Western Midstream Partners Raises $1.2 Billion in Senior Notes to Extend Maturity and Support Growth

WES
December 02, 2025

Western Midstream Partners, LP (WES) completed a $1.2 billion senior notes offering on December 1 2025, issuing two tranches: $600 million of 4.800% notes due 2031 priced at 99.993% of face value, and $600 million of 5.500% notes due 2035 priced at 99.405% of face value. The offering is expected to close on December 4 2025, subject to customary closing conditions.

The proceeds will refinance maturing 4.650% senior notes due 2026, repay outstanding amounts under the company’s commercial paper program—including cash used to fund the October 15 acquisition of Aris Water Solutions—and provide capital for general partnership purposes such as infrastructure expansion. By replacing shorter‑dated debt with longer‑dated notes, WES extends its debt maturity profile while maintaining an investment‑grade balance sheet and a leverage ratio in the low‑3x range for 2025 and 2026.
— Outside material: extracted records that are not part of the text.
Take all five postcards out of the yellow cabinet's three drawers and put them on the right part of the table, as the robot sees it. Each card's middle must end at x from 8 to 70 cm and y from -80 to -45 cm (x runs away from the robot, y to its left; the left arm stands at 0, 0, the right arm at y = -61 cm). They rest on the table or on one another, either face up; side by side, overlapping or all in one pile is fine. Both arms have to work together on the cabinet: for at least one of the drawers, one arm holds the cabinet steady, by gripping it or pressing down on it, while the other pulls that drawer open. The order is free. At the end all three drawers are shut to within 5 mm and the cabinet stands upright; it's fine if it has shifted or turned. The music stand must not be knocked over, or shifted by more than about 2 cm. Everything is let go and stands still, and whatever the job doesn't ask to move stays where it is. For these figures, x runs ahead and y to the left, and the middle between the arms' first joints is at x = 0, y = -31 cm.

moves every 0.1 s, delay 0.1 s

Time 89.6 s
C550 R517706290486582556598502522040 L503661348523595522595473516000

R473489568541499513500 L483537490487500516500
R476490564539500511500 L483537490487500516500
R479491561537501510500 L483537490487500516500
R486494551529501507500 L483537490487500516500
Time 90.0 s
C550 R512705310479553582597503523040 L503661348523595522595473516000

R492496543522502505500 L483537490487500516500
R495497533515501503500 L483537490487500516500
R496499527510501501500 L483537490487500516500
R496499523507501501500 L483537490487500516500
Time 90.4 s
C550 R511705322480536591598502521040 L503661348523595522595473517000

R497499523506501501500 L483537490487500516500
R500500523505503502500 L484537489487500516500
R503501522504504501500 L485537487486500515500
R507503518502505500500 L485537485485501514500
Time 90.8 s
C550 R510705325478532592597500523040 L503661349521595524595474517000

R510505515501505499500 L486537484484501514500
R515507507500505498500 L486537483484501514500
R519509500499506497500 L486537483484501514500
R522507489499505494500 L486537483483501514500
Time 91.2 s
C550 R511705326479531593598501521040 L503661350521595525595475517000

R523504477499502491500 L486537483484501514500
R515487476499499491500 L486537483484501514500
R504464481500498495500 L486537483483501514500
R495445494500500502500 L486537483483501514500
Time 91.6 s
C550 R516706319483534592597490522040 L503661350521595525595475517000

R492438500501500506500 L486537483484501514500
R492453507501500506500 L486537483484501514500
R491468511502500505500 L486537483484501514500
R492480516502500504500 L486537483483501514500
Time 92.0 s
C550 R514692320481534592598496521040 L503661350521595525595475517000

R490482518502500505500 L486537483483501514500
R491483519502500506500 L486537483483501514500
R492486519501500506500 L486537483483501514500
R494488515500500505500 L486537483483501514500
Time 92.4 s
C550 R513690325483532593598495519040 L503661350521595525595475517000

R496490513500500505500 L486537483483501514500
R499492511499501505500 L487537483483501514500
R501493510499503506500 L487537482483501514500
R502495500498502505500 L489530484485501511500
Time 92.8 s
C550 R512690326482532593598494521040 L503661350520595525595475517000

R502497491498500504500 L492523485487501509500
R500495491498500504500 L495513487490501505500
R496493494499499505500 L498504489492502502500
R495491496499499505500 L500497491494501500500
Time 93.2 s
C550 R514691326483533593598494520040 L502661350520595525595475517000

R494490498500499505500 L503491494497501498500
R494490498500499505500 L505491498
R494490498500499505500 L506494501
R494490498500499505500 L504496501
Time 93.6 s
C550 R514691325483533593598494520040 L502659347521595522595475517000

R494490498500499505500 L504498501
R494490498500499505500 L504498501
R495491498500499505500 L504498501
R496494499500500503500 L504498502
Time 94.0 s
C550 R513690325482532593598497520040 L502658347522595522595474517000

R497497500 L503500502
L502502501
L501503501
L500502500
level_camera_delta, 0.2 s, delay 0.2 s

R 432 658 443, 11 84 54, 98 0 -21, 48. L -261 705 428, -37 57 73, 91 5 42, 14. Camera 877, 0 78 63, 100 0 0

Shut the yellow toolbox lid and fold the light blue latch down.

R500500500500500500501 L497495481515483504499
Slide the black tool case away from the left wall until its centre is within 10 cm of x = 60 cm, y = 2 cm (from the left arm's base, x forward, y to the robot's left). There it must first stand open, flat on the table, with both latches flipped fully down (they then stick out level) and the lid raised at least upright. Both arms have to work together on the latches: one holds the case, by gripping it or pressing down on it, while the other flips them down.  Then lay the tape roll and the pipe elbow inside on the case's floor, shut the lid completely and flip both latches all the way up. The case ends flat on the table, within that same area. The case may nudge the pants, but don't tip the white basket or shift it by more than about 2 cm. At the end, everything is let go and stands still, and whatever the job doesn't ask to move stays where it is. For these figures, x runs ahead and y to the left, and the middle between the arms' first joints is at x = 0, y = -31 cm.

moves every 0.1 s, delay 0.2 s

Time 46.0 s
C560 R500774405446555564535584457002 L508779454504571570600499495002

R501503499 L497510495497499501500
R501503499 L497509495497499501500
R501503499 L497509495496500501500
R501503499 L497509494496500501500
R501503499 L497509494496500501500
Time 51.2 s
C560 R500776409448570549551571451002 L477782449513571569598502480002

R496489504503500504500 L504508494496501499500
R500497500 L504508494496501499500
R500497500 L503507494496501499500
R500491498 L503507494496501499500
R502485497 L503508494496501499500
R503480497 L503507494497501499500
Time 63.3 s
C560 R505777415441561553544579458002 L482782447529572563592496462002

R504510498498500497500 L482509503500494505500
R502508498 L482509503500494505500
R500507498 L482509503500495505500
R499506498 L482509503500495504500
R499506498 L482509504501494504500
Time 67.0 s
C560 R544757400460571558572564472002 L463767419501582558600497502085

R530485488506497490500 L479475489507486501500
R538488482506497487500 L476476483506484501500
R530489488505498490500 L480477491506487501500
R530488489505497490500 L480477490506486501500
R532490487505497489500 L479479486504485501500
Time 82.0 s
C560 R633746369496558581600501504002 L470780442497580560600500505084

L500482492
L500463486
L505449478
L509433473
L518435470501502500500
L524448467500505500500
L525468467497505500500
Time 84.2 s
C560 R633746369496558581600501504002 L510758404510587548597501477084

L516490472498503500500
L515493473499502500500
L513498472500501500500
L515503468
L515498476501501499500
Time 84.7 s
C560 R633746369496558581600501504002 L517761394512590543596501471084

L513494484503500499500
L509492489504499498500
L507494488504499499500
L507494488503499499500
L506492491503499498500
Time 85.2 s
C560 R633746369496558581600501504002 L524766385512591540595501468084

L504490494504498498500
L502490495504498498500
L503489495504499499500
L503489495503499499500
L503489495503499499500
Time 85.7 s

Although the new notes carry higher coupon rates than the maturing 4.650% notes, the extended maturities and the liquidity they provide are deemed to outweigh the incremental interest expense. The higher rates reflect current market conditions, but the issuance preserves WES’s BBB‑ issue‑level rating from S&P Global and supports the company’s capital‑intensive growth strategy. The financing also cushions the balance sheet against the cash outlay required for the Aris Water acquisition, which added approximately $1.5 billion in equity and $500 million in assumed debt to WES’s portfolio.

The Aris Water acquisition, completed on October 15, expands WES’s footprint in the Delaware Basin’s water midstream services and aligns with the company’s focus on diversified midstream infrastructure. Integrating the acquisition requires significant working capital, and the senior notes offering provides the necessary funding to smooth the transition while keeping leverage manageable. The combined effect of the new debt and the acquisition positions WES to pursue further expansion opportunities without compromising its credit profile.

With the closing scheduled for early December, the senior notes offering represents a strategic step for WES to secure long‑term financing, support recent growth initiatives, and maintain a robust balance sheet in a capital‑intensive industry.